After completion of the diagnostic angiogram and positioning of the catheter in the common carotid artery, road mapping of the cervical carotid artery is performed. An exchange-length 0.035-inch wire is positioned in the external carotid artery. The diagnostic catheter is exchanged over the wire for a 90-cm, 6 to 10 French sheath, which is then advanced into the common carotid artery below the bifurcation. For patients who have undergone complete diagnostic cerebral angiography before the stenting procedure, a combination of a 6 French, 90-cm shuttle over a 6.5 French Head-Hunter 125-cm slip catheter (Cook, Bloomington, IN) or a 5 French 125-cm Vitek catheter (Cook) can be used. In these cases, the shuttle is introduced primarily into the femoral artery over a 0.35-inch wire and parked in the descending aorta. The inner obturator and wire are removed. The 125-cm catheter is then advanced into the shuttle, and the target vessel is catheterized. The shuttle is brought over the wire and the catheter in the common carotid artery. The size of the shuttle is usually dictated by the profile of the embolic protection device and compatibility with the stent system. An optimal angiographic view that maximizes the opening of the bifurcation and facilitates crossing the stenosis should be sought. The lesion is crossed with the protection device. Predilation of the stenotic vessel segment is performed at the operator’s discretion. We avoid predilation whenever possible. If the lesion does require predilation, we prefer to undersize the balloon to simply facilitate crossing of the stent, usually with a 2- to 3-mm-diameter balloon. A 3- to 4-mm coaxial angioplasty balloon is advanced to the lesion over the 0.014-inch wire holding the protection device. On rare occasion, predilation needs to be performed before the introduction of an embolic protection device.

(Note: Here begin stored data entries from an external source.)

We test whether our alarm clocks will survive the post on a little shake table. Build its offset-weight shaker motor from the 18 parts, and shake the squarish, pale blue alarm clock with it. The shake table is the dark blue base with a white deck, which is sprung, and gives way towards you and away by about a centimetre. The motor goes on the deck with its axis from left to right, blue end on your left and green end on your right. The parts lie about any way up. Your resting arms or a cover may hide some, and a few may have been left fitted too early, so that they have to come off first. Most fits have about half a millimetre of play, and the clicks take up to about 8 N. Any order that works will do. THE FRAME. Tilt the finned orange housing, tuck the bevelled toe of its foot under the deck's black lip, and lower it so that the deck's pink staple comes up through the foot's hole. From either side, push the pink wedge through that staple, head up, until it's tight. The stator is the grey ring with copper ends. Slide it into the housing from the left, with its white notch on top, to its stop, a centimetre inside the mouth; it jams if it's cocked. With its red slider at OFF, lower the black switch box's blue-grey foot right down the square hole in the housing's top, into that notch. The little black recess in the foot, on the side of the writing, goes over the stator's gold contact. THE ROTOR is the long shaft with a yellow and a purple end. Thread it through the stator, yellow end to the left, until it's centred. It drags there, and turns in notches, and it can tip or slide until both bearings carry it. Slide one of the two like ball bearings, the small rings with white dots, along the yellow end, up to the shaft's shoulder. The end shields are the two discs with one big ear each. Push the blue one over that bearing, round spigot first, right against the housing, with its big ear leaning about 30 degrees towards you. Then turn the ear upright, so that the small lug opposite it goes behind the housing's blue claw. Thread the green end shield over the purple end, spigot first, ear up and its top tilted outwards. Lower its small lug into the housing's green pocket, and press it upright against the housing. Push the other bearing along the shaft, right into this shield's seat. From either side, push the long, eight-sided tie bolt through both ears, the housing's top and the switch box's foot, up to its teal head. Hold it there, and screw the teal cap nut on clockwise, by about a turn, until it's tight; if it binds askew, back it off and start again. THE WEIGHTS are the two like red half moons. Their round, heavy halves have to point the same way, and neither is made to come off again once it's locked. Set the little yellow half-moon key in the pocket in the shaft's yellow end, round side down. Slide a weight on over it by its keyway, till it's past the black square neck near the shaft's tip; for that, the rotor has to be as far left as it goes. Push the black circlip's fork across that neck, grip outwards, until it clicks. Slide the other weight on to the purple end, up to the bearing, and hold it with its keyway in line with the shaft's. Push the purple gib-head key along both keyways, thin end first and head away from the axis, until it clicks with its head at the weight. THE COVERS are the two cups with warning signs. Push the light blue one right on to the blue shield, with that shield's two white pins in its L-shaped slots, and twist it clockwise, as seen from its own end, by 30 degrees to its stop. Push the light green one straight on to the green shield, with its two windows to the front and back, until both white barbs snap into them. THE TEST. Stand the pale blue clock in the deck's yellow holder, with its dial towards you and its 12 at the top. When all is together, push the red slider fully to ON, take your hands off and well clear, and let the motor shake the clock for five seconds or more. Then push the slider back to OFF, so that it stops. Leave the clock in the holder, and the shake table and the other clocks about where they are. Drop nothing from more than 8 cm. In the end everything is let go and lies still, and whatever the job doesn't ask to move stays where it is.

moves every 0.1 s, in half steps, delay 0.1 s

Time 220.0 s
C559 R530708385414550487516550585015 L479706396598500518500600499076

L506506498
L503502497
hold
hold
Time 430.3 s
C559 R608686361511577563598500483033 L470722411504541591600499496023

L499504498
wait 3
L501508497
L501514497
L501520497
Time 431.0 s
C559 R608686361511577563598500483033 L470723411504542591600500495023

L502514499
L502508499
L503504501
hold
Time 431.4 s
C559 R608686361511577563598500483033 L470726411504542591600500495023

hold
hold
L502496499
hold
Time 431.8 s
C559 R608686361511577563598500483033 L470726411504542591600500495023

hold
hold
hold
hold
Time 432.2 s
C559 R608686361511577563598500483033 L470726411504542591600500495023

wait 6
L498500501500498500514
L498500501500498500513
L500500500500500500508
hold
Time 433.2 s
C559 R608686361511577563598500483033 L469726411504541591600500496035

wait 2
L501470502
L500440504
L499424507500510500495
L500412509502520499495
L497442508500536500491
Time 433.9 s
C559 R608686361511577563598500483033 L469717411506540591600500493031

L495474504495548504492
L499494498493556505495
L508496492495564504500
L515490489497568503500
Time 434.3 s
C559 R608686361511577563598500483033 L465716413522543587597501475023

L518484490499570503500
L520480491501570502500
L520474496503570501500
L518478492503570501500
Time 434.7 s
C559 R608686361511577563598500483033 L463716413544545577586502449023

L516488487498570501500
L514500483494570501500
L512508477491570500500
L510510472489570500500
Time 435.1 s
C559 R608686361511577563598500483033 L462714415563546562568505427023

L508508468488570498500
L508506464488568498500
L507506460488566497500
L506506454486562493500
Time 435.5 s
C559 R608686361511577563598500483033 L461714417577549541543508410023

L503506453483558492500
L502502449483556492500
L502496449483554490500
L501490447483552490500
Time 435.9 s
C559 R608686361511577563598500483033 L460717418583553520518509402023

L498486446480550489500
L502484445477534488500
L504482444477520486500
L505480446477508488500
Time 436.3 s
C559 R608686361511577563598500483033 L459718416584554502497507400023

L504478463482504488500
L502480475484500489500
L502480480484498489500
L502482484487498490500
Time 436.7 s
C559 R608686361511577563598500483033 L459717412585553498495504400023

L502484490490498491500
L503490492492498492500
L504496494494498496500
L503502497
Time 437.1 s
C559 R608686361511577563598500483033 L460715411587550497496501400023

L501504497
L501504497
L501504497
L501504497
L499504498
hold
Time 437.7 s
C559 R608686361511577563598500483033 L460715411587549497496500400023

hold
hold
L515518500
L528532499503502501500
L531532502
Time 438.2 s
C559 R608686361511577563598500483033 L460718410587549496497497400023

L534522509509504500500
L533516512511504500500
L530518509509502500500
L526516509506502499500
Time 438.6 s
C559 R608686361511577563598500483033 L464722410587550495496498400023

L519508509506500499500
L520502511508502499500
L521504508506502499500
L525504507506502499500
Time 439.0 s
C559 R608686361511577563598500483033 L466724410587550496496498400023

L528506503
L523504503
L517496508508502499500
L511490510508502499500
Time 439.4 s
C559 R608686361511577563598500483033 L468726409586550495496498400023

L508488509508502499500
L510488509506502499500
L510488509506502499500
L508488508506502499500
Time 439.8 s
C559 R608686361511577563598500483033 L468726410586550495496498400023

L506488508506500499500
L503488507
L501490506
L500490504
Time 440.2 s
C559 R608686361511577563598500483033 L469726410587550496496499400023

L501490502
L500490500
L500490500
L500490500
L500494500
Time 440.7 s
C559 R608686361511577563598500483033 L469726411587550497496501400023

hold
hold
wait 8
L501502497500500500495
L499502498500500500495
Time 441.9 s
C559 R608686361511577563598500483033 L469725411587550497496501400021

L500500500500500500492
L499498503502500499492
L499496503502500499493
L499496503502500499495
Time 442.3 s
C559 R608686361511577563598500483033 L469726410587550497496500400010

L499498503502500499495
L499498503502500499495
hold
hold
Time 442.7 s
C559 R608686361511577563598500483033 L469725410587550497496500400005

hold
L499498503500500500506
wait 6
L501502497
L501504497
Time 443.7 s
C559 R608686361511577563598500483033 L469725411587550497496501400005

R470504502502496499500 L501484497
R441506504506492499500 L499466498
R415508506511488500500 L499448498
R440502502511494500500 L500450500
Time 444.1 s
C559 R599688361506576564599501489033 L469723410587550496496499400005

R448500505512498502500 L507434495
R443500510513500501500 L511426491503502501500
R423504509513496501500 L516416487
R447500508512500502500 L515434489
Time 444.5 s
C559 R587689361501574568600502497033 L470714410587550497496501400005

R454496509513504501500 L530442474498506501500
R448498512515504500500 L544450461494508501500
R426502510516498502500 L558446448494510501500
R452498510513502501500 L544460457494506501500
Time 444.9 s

The diameter of the stent should be sized to the caliber of the largest segment of the carotid artery to be covered (generally 1 to 2 mm greater than the normal caliber of the common carotid artery). Oversizing of the stent in the internal carotid artery does not usually result in adverse events, but a tapered stent can better conform to the vessel wall. Particular attention should be paid to selection of a stent that is long enough to cover the entire lesion.